Inside a makeshift cafe set at Hong Kong’s luxurious Rosewood Hotel, local actor-producer Josie Ho sits across from British actor Julian Sands. Both are giving director Mike Figgis their full attention as he explains the scene that they are going to film.
What was said could not be heard from afar, despite the set being unusually quiet. Dolled up multi-racial extras and other crew members who were busy preparing the next shot whispered to each other. Everyone was patiently waiting for the director’s cue.
“I normally have a very quiet set,” Figgis (director of “Leaving Las Vegas” and “Internal Affairs”) told Variety on location with “Mother Tongue,” an arthouse mystery thriller that is among the latest efforts from 852 Films, a production company co-headed by Ho and husband Conroy Chan. “I asked for silence a lot. My whole technique is based on silence, based on talking quietly and intimately to actors.”
The two-time Academy Award nominee has spent nearly five months in Hong Kong – quietly. Like the city, the project is a cultural hybrid.
With a script penned by the American writer Bruce Wagner (“Maps to the Stars,” “Wild Palms”), “Mother Tongue” follows the journey of an award-winning actress, played by Ho (“Contagion,” “Lucky Day”). The character is involved in a relationship with a younger woman played by Japanese-French actress Minami (“Minamata,” “Battle Royale”) while searching for her long lost daughter behind her partner’s back. Ho also gets to play a bitter twin sister.

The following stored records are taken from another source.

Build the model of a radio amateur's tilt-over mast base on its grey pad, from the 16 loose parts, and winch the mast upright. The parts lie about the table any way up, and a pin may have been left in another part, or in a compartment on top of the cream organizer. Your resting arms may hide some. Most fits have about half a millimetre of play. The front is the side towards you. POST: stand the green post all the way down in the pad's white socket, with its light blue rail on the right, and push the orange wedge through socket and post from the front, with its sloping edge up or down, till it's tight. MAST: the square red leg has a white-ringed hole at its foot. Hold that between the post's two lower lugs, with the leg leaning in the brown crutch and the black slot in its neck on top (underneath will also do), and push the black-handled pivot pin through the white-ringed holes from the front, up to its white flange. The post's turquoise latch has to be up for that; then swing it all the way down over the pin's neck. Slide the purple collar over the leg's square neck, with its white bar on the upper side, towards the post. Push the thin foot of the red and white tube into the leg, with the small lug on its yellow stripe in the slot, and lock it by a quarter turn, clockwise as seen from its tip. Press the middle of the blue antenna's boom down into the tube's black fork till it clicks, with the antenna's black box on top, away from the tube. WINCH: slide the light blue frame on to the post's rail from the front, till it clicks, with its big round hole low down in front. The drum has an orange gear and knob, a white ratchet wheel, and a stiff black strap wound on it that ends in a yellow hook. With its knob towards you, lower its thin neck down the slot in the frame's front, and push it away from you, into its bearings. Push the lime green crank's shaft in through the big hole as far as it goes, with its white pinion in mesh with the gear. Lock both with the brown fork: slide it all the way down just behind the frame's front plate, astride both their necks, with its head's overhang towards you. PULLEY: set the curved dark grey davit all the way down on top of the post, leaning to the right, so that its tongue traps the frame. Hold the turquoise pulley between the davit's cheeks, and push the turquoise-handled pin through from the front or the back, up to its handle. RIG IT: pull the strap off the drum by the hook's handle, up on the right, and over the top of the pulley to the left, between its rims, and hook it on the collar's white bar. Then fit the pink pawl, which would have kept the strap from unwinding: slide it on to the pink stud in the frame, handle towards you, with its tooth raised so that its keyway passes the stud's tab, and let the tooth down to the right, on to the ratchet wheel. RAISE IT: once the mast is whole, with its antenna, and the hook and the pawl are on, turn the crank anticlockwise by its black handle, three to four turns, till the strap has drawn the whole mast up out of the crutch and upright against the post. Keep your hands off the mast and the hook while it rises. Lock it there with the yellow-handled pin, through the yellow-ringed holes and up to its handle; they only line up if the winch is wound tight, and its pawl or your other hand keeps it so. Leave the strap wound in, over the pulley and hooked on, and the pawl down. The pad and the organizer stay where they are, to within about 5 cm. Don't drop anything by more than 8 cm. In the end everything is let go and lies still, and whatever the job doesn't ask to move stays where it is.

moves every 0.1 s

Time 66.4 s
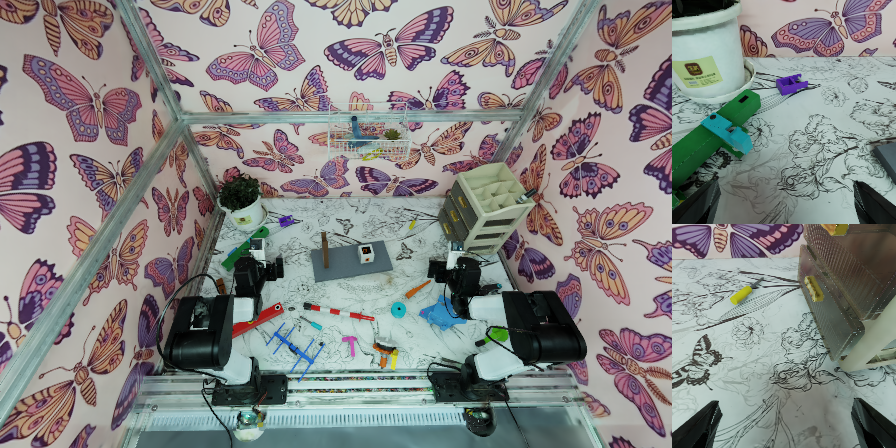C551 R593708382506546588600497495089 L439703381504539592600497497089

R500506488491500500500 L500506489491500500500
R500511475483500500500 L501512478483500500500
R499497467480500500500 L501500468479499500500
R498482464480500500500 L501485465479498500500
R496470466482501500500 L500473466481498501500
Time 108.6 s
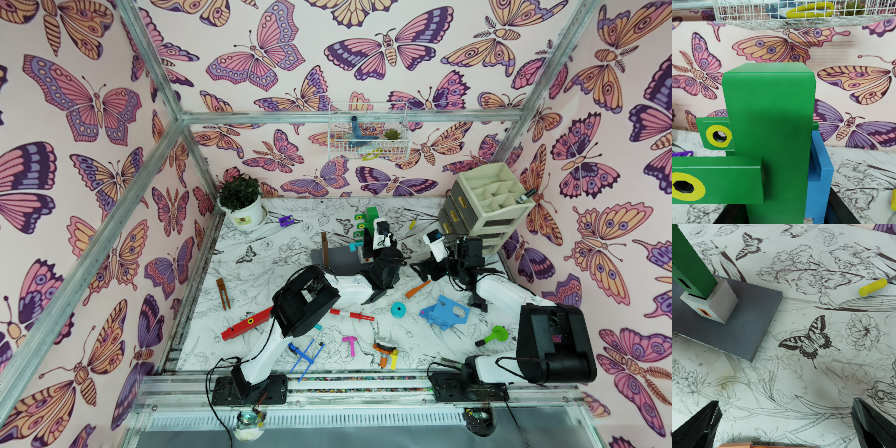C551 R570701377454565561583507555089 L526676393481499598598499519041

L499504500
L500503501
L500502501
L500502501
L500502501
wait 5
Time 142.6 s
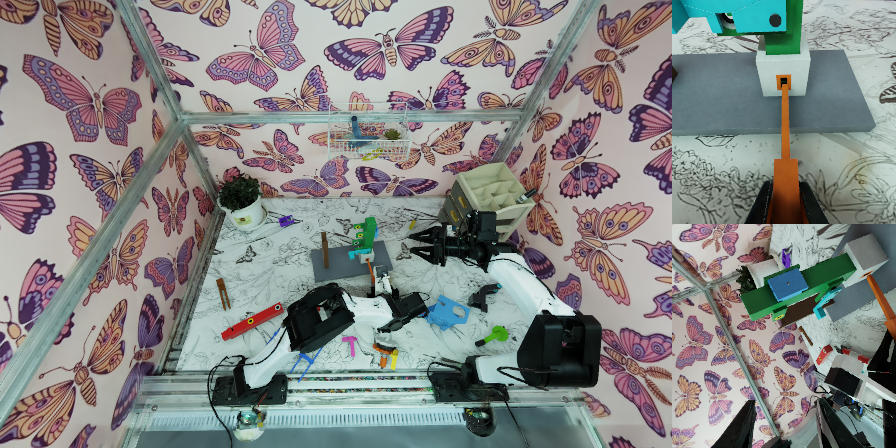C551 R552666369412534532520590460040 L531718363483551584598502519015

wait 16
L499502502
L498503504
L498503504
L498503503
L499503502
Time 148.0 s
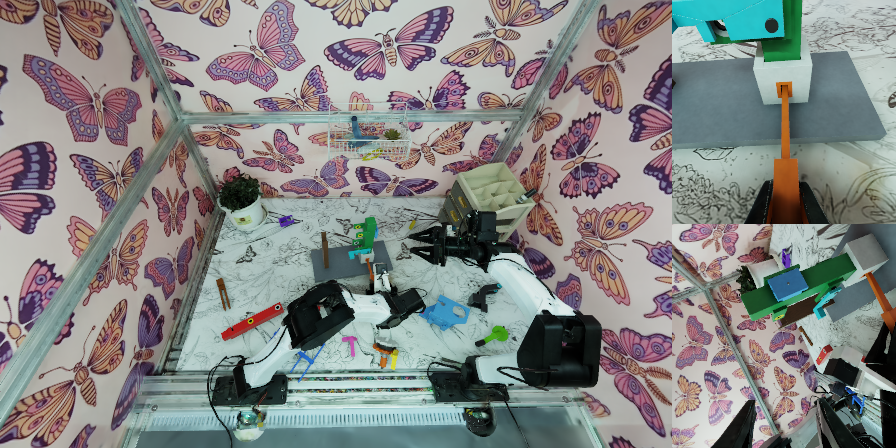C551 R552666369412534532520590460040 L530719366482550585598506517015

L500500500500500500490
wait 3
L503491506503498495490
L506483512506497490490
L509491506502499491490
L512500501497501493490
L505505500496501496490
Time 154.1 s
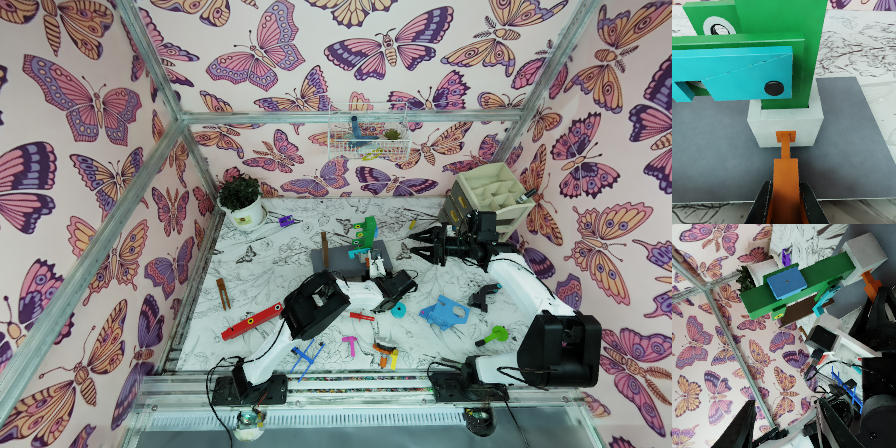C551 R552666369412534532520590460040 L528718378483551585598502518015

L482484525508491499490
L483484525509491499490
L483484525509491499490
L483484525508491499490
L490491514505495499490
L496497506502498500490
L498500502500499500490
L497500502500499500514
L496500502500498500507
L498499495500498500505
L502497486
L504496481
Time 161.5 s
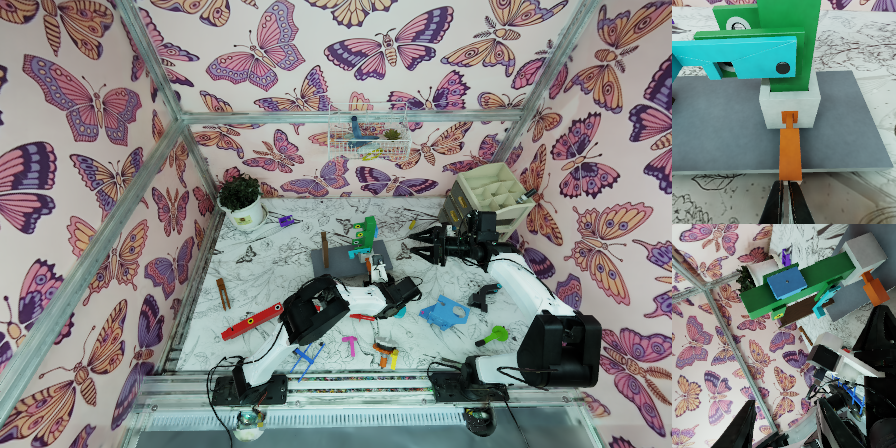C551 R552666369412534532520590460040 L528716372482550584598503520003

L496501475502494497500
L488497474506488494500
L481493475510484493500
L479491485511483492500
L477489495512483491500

“It is pretty surreal,” said the British director. Initially, the film was going to be shot in Los Angeles, where the story is set. But circumstances changed in 2020 because of the COVID-19 pandemic, and 852 Films decided to shoot the project in Hong Kong, where the coronavirus has been better contained and crew was available. Nevertheless, everyone on the set was required to take a daily COVID test.
Hong Kong standing in for Los Angeles posed multiple challenges. Figgis had to avoid details that may betray the real location, and car scenes had to be flipped, as traffic in Hong Kong drives on a different side of the road.
Choosing to work with a local Hong Kong crew — many of whom had worked on the films of auteurs Wong Kar-wai and Johnnie To — rather than bringing his own team was an intriguing experience for Figgis.
“I see myself as an actor-director. I would normally control the set with my voice, trying to combine humor and authority,” he said. “And then you are suddenly in a situation that doesn’t apply. You explain something, and then somebody translates it for you. It’s tricky. So you resort to different tactics, and your techniques have to evolve, which is not a bad thing.”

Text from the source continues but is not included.